By Ben Leshau
More than 600 members of Naisoya Adjudication section in Narok North Sub County recently got a huge reprieve after the Government pledged to issue them with title deeds after a 30 year-long wait.
While addressing a public baraza at Naisoya health centre, County Commissioner George Natembeya who is now Rift Valley Regional Commissioner said the government will end the long standing dispute among the members of the community that had derailed the process of land adjudication in the area.
The land issue arose back in 1990 when the late senior chief Kerionke ole Ntutu led Commission put boundaries of the forest land hence evicting people who had settled in the 5, 700 hectares of forest land.
A portion of the residents have been protesting the move and despite filing a case in court demanding compensation, their petition was dismissed, hence giving the land officials a go ahead to adjudicate the remaining 7, 500 hectares that they owned.
The land that sits adjacent to Maasai Mau forest and is less than 30 kilometres far from Narok town is one of the major food baskets of the county as wheat, maize, beans and potatoes do well in the area.
“We as government are busy planning to flush out all the illegal settlers in the Mau forest yet some of you (residents) are still imagining of getting land in the forest?

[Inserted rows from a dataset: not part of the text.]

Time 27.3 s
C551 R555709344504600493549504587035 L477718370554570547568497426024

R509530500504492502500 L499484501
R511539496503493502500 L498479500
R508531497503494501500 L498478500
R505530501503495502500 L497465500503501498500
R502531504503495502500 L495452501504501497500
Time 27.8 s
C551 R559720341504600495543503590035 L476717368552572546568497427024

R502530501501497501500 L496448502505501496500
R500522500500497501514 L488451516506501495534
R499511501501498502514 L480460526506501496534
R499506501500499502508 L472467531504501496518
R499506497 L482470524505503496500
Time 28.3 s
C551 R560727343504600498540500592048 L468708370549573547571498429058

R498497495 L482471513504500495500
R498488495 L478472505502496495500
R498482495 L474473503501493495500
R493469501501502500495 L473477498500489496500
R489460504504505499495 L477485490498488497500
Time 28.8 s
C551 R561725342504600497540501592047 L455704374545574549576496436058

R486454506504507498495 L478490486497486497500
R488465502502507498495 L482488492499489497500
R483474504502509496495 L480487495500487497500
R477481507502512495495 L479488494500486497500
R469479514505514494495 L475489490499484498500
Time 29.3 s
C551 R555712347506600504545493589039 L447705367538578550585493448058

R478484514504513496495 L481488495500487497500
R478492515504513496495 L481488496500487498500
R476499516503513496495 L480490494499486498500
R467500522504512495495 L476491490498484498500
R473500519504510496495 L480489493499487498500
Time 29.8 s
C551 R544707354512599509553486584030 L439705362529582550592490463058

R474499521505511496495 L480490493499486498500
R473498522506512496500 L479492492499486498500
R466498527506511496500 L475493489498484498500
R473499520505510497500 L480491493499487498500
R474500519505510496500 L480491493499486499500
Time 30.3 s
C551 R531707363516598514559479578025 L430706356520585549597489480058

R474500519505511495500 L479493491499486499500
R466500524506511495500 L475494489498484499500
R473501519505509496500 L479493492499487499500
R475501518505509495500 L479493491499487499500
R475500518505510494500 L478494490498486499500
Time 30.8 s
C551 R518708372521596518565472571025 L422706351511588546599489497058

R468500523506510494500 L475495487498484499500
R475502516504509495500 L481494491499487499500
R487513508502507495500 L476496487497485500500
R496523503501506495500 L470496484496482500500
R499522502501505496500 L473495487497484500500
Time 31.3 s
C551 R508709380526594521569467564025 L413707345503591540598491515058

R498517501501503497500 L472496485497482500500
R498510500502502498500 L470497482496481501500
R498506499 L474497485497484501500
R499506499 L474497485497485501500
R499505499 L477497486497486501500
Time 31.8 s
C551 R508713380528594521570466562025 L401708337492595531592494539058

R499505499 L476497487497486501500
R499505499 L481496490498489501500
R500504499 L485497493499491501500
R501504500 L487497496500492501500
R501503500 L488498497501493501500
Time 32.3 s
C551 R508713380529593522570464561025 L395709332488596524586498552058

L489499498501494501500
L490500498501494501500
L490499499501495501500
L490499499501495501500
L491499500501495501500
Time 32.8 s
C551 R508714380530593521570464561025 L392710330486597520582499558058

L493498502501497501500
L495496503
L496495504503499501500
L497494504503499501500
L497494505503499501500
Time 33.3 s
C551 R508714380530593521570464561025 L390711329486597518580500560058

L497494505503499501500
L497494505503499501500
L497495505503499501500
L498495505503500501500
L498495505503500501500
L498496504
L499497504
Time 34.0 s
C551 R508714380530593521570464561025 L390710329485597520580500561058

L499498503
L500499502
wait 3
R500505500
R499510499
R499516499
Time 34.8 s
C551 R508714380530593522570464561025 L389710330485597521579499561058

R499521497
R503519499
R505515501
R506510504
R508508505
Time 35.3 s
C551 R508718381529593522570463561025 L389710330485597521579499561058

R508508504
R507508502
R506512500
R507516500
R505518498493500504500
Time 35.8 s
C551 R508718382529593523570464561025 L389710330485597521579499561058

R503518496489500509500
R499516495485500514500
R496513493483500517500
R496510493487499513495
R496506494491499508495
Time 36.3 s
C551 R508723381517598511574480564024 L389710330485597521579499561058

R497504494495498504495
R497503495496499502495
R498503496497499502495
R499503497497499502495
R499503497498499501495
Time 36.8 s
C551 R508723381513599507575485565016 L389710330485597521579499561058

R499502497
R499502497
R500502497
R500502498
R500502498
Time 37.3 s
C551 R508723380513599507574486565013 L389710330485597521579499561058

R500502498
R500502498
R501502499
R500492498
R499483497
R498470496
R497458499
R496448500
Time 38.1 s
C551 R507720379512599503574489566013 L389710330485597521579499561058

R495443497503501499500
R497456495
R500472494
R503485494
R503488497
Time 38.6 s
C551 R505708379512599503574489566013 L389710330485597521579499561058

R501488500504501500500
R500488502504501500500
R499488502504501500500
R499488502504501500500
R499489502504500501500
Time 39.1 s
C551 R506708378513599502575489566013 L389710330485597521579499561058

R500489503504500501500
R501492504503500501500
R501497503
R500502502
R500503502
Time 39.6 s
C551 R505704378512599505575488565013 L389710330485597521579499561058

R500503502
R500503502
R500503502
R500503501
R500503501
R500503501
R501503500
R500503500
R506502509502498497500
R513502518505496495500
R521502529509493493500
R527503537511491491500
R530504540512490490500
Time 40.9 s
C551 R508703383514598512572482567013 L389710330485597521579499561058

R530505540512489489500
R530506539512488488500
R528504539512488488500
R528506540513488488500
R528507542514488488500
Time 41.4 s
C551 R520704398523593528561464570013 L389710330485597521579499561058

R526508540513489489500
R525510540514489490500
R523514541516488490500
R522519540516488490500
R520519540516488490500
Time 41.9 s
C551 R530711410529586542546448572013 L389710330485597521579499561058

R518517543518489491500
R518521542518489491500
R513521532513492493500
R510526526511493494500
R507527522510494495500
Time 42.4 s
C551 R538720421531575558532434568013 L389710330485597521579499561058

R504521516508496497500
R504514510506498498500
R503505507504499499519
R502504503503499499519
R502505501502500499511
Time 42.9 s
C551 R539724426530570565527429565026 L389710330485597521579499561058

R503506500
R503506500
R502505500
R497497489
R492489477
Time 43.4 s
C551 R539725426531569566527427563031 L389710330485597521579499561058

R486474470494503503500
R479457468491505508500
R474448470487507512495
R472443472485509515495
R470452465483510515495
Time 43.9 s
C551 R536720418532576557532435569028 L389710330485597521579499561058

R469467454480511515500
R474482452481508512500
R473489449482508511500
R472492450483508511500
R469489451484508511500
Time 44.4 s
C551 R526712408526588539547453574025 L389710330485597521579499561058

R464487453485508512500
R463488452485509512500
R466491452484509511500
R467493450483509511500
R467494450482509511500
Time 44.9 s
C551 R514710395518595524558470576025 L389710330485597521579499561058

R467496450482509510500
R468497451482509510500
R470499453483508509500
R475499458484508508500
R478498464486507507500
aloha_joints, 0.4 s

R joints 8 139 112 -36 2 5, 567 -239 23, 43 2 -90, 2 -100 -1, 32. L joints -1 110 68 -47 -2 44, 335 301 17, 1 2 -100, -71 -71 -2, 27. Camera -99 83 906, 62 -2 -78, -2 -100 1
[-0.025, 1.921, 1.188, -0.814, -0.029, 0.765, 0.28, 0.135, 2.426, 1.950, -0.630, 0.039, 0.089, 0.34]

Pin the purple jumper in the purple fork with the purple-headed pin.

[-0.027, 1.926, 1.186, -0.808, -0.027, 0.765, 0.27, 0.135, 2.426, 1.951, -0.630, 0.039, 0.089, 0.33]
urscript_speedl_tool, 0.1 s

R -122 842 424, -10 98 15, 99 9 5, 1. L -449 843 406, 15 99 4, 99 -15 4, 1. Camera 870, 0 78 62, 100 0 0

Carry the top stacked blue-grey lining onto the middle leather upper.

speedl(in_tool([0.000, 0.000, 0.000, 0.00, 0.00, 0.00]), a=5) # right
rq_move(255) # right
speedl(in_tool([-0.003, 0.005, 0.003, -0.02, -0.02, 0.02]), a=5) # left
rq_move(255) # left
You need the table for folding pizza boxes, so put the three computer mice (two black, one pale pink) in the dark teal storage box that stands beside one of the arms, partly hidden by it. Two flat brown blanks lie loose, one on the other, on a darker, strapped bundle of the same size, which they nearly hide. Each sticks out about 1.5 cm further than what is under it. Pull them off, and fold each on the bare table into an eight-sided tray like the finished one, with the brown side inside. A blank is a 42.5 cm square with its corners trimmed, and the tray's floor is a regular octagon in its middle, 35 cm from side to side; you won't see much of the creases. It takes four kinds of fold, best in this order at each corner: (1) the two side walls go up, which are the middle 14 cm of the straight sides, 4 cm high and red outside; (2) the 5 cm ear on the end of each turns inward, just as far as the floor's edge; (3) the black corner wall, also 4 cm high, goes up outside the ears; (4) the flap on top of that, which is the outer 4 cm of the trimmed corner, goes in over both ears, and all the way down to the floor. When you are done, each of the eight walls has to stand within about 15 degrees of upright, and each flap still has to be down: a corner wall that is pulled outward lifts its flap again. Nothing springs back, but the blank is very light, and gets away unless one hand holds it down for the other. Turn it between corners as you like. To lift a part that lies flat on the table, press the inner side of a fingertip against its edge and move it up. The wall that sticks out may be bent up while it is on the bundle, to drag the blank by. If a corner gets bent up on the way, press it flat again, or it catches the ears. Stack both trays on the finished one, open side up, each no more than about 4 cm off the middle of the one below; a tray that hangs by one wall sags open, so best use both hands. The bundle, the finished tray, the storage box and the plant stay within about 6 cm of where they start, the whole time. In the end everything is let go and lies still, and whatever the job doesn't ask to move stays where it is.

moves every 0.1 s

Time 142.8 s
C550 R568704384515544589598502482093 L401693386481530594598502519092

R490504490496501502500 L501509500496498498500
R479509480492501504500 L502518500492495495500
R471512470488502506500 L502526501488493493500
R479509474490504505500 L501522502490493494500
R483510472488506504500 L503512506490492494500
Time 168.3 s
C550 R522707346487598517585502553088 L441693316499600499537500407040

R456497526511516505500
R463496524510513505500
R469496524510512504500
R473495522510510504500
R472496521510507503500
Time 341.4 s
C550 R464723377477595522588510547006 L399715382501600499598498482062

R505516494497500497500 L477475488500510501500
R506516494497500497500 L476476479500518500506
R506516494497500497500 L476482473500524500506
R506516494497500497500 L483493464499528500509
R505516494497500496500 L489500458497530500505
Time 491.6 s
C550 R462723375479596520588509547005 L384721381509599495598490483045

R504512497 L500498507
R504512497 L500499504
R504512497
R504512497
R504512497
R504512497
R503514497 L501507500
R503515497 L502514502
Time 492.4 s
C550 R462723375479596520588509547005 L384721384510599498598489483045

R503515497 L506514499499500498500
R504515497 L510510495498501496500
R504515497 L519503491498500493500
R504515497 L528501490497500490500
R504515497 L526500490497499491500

If you have such thoughts, forget about it because not an inch of the forest will be demarcated to any citizen,” he said.
Natembeya also blamed the spiritual leaders and politicians who are the officials of the community land committees against misleading the community thus delaying the issuance of title deeds.
Narok County Adjudication Officer Amos Musyoka asked the residents to visit his office to verify their names in the register. Within 60 days before the title deeds are processed.
Last year, the government evicted about 7, 200 people from Kosia part of Maasai Mau forest reclaiming 4,500 hectares of forest land.